Wilf Threlfall

Personal information
- Full name: Wilfred Threlfall
- Date of birth: 18 October 1906
- Place of birth: Morecambe, Lancashire, England
- Date of death: 13 February 1988 (aged 81)
- Place of death: Morecambe, Lancashire, England
- Height: 5 ft 9 in (1.75 m)
- Position(s): Outside left

Senior career*
- Years: Team / Apps / (Gls)
- Morecambe
- 1926–1927: Sunderland / 0 / (0)
- 1927–1928: Birmingham / 5 / (0)
- 1928–1929: Bournemouth & Boscombe Athletic / 3 / (0)
- 1929–19??: Morecambe
- Lancaster Town

= Wilf Threlfall =

English footballer

Wilfred Threlfall (15 October 1906 – 13 February 1988) was an English professional footballer who played in the Football League for Birmingham and Bournemouth & Boscombe Athletic.

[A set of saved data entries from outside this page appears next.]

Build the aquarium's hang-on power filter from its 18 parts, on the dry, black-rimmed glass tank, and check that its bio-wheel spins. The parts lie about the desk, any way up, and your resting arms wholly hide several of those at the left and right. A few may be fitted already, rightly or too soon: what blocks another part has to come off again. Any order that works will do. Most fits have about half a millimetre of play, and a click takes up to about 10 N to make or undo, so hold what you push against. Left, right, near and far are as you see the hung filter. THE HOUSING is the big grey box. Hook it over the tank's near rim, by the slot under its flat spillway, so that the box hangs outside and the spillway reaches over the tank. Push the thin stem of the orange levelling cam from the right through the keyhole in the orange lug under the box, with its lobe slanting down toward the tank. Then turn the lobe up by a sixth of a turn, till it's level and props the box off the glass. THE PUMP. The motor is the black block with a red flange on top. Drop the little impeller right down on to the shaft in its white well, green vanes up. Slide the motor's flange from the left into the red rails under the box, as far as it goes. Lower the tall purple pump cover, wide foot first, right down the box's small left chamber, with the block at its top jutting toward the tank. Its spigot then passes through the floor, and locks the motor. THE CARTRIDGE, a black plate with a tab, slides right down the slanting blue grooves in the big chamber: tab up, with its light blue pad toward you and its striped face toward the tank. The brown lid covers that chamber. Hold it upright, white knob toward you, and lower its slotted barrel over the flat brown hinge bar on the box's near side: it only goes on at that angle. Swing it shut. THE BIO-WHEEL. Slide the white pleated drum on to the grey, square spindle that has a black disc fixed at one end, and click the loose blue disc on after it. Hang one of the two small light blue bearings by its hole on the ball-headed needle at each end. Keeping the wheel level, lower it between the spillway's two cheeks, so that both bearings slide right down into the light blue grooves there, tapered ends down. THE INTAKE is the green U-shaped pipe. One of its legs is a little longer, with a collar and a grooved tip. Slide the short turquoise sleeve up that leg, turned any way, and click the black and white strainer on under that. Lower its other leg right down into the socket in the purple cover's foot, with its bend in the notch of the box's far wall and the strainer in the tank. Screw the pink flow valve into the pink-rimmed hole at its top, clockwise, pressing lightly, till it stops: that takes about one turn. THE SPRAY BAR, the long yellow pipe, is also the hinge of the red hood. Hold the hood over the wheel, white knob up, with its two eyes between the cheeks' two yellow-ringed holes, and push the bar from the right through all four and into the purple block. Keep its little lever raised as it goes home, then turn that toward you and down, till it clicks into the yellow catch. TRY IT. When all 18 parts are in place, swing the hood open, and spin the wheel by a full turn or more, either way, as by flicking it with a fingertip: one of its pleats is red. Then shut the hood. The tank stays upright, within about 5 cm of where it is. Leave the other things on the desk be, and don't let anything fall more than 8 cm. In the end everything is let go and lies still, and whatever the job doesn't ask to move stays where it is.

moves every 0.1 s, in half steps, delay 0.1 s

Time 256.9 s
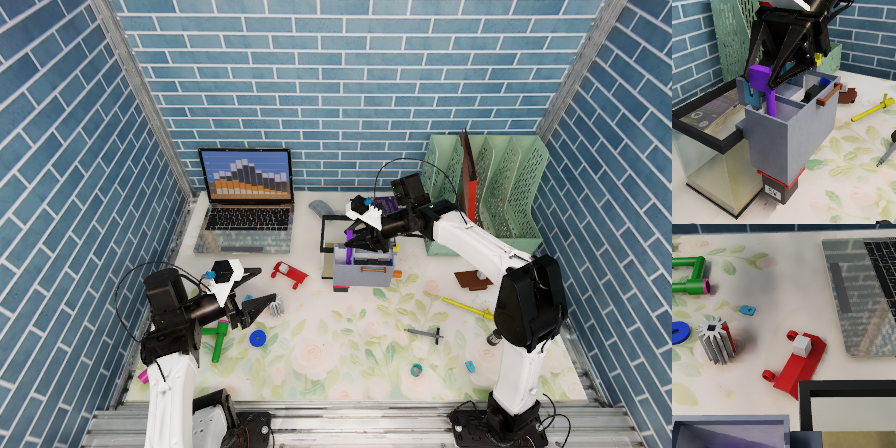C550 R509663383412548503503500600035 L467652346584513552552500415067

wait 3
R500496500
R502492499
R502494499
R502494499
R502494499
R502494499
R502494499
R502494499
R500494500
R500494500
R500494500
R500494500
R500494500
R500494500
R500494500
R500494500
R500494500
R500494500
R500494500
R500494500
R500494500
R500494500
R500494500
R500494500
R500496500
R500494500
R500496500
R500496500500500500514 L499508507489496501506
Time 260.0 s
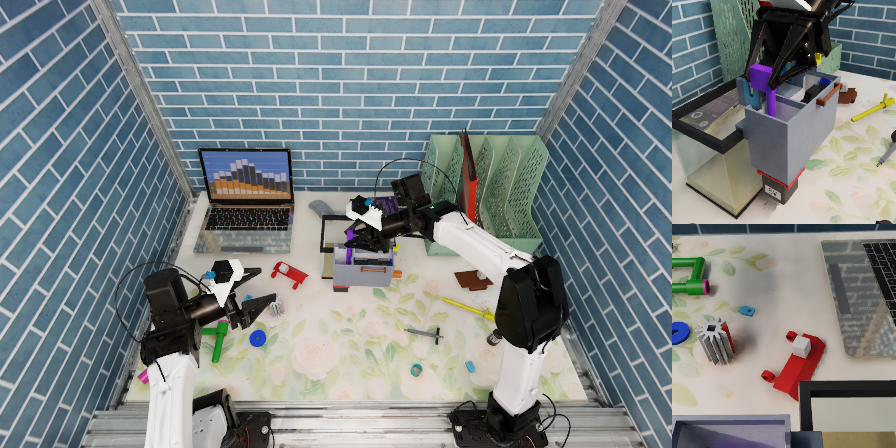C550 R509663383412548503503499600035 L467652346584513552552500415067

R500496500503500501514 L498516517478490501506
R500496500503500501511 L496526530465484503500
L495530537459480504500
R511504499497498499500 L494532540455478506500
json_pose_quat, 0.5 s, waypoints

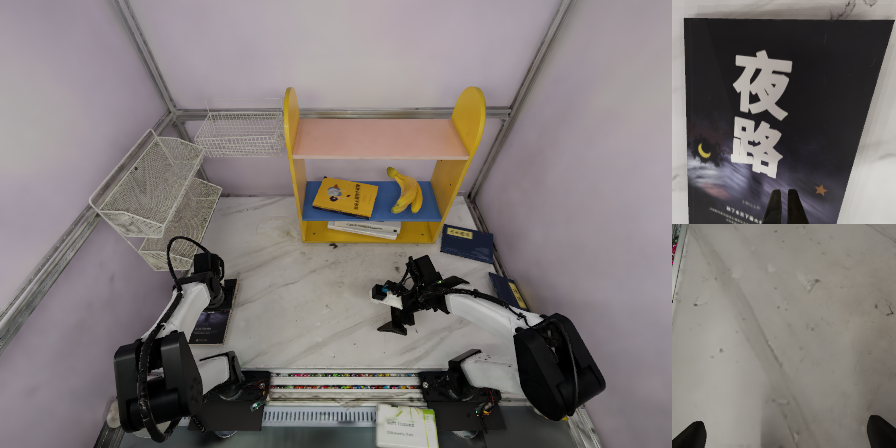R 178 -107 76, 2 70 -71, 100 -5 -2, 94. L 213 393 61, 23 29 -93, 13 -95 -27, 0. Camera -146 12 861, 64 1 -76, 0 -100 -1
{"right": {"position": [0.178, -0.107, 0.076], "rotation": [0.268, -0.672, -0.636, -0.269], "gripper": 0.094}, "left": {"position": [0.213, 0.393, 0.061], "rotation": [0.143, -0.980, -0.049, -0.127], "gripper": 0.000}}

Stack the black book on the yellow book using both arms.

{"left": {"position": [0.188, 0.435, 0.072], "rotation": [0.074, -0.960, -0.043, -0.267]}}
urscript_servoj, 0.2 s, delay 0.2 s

Threlfall was born in Morecambe, Lancashire, the son of fishmonger Richard Threlfall and Alice Johnson Threlfall. The Threfall family originated from Lancashire and took their surname from a former manor known as Trelefelt or Threlfield. Wilf Threlfall had an uncle of the same name from Morecambe who joined the Rochdale Hornets F.C. as a full back in 1906.

He played for Morecambe F.C. before joining Sunderland, but moved on to fellow First Division club Birmingham in July 1927 without having played for Sunderland's first team, even though he had been highly impressive in training. The Derby Daily Telegraph reported in 1926:

It will be rather surprising if Sunderland overlook the claims of Billy Ellis and George Death for their outside left position, but the prospects are that a newcomer in Wilfred Threlfall will have done duty this afternoon. Wilf is a youngster who did extremely well with the Morecambe club last season, and was signed up by the Roker Park club as a soon as the old campaign ended. His form in trial matches has been startling.

Threlfall made his debut in a 1–0 defeat at Tottenham Hotspur on the opening day of the 1927–28 season, and he and Arthur Johnson shared the outside left position for the next couple of months. In November 1927, Birmingham signed Billy Ellis, the same winger who had kept Threlfall out of the Sunderland team, and both Threlfall and Johnson moved on at the end of the season without playing again. After only three appearances for Bournemouth & Boscombe Athletic in the Third Division South, Threlfall returned home to non-league football with Morecambe and later with Lancaster Town.

He married Margaret H. Cooper in January 1931.